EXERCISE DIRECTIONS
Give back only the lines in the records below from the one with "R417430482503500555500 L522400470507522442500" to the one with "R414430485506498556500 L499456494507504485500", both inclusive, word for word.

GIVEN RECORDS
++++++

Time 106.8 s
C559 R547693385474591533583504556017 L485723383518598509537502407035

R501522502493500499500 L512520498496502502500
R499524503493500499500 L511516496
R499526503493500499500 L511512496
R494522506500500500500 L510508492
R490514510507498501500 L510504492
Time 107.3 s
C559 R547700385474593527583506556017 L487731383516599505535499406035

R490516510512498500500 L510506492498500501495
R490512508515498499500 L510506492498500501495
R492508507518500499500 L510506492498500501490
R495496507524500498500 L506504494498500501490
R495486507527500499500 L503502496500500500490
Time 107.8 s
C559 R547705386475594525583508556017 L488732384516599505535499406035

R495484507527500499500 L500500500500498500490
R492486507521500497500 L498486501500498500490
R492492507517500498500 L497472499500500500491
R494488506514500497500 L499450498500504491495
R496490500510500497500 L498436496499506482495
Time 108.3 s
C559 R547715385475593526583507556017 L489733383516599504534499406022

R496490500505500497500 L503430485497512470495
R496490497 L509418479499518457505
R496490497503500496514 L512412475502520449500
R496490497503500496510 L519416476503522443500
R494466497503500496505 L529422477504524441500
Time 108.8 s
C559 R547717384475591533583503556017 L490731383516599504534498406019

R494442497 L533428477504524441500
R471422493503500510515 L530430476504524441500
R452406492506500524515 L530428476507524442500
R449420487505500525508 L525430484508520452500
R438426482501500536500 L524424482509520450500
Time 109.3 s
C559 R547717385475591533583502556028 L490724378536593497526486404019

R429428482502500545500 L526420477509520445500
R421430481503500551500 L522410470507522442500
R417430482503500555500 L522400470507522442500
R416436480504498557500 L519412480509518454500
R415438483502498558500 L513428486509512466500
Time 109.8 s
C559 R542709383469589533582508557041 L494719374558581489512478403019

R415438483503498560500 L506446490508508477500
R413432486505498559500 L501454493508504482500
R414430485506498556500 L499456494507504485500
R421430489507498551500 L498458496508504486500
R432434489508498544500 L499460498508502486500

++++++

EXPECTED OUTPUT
R417430482503500555500 L522400470507522442500
R416436480504498557500 L519412480509518454500
R415438483502498558500 L513428486509512466500
Time 109.8 s
C559 R542709383469589533582508557041 L494719374558581489512478403019

R415438483503498560500 L506446490508508477500
R413432486505498559500 L501454493508504482500
R414430485506498556500 L499456494507504485500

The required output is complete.